Emily Franco
Emily Franco is a Resident Forum Blogger bringing insight to class action law and policy regarding consumer, product, and commercial fraud litigation.
2014 has certainly earned its mark as the year for employer and manufacturer defendants in class action matters. The frontrunner in this defense-favoring movement is the United States Court of Appeals for the Ninth Circuit, leading the circuit court split over the latest approach to the interpretation and application of California Code of Civil Procedure Section 404 and of Class Action Fairness Act of 2005 (“CAFA”). CAFA extends federal jurisdiction to class actions and mass actions that fall within its scope, the spirit of which prevents potential class-action abuse. Furthermore, CAFA, in conjunction with Section 404, defines a mass action as civil suits involving 100 or more individuals that should be tried jointly should the plaintiff’s claim pertain to a common question of law or fact.
On November 18, 2014, the Ninth Circuit through Corber v. Xanodyne Pharmaceuticals (“Corber”) solidified potential defense strategies to secure removal of class actions to federal courts, a notoriously more favorable turf for employer and manufacturer defendants. Corber is one case in a slew of recent federal judgments partially restraining plaintiffs’ ability to avoid federal class or mass action jurisdiction.
Corber involved two of twenty-six cases before the district court against Xanodyne Pharmaceuticals, Inc. and Teva Pharmaceuticals USA, Inc. alleging injuries based on the ingestion of the controversial pain reliever ingredient propoxyphene, used in the U.S. to treat moderate pain since 1957, and later taken off of the market in 2010 due to safety concerns.

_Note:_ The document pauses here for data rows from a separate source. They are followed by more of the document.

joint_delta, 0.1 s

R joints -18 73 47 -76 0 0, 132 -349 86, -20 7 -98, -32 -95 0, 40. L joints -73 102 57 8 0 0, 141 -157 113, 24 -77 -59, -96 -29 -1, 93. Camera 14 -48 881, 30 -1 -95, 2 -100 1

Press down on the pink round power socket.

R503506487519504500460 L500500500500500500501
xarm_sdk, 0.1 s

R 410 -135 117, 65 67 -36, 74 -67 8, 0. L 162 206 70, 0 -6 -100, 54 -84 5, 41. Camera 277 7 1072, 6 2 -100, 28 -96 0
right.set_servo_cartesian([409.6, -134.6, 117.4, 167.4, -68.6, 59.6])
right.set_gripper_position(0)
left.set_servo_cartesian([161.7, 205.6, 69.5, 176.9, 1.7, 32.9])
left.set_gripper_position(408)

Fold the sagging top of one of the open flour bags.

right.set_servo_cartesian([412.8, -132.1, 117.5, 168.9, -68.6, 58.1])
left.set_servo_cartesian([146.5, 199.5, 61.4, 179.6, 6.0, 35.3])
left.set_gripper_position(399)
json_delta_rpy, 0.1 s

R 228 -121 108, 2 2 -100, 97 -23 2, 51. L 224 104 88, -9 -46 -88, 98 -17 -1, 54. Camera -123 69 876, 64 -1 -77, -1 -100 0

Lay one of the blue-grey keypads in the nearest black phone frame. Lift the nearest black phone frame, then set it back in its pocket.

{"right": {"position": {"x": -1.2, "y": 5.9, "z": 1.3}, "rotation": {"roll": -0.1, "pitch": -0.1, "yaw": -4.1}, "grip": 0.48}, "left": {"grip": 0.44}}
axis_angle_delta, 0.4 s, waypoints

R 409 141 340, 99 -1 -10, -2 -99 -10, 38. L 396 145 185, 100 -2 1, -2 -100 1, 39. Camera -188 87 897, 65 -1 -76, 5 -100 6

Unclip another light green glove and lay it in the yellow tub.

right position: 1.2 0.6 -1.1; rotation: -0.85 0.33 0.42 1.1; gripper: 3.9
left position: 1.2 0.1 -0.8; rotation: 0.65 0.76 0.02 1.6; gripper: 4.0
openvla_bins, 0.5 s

In line with Section 404, a number of these propoxyphene actions were filed by plaintiffs who sought merely a coordination of civil actions containing a common question of fact or law to be heard before the same panel. The aim was to produce corresponding, yet separate, decisions in cases that covered related, but not identical, matters. In the attempt to achieve coordination, plaintiffs ostensibly assembled small groups of less than 100 and drafted the Section 404 motions to obtain coordination in state court, avoiding federal jurisdiction all together. Unfortunately, plaintiffs’ efforts instead prompted the consolidation of all actions to be heard jointly by one judge, where all petitions are conjoined for a single order entered in the same administrative proceeding.
Seeking to invoke federal jurisdiction under CAFA’s class action provision, the Ninth Circuit initially affirmed the remand orders as the petitions did not expressly propose the cases be tried jointly. Tides changed on rehearing, however, when plaintiffs’ attempt to circumvent CAFA’s 100-person requirement was rebuked by the circuit court en banc, reclassifying these matters as a “mass action” subject to removal to federal jurisdiction. The primary focus of the Ninth Circuit’s decision was the language in Section 404 and CAFA allowing plaintiffs to seek one judge for all purposes, as well as the absence of any limiting language in the propoxyphene case petitions. Ultimately, the court rejected the rule requiring a class to expressly request a joint trial or joint pretrial matters, and instead looked to the general language of the aggregate petitions. Specifically, the support plaintiffs listed in their coordination motions pertaining to concerns of conflicting liability and inconsistent judgment could be better addressed by issuing a joint, consolidated trial over a coordinating one. In totality, the Court reasoned that the plaintiff’s petition for coordination collectively listed an indication that the plaintiffs evidently sought consolidation for purposes of the full trial, and not merely for selective purposes and aspects of the action.
The Ninth Circuit also considered the Seventh Circuit’s In re Abbott Laboratories decision and the Eighth Circuit’s Atwell v. Boston Scientific decision, which had both held that despite the lack of an explicit request for consolidated trial, the plaintiffs’ petitions for coordination equated to inherent proposals for a joint trial. Borrowing that rationale, the Ninth Circuit assembled a balancing test, weighing plaintiffs’ Section 404 petitions to coordinate the propoxyphene actions of common law or fact “for all purposes,” and whether these actions would be better served jointly tried in a consolidated matter for purposes of federal mass action jurisdiction. By ending the plaintiff’s CAFA circumventing tactics, the Ninth Circuit has inevitably opened the door for employer and manufacturer defendants to remove to more favorable federal courts based on the class member quantity as well as class action volume.
Despite this favorable defense passage, the court was still unwilling to condemn prosecutorial tactics that circumvent CAFA authority in totality. The court offhandedly noted the holding may have differed should the plaintiffs had explicitly included procedural limiting language to “pretrial” proceedings, or other trial phase levels. But overall, as a pertinent trend to watch for in 2015, any application of the Ninth Circuit expansion of CAFA language should be closely monitored by employer and manufacturer class action defense counsel, for it could mark the beginning of an encouraging Circuit tendency toward federal jurisdiction removal.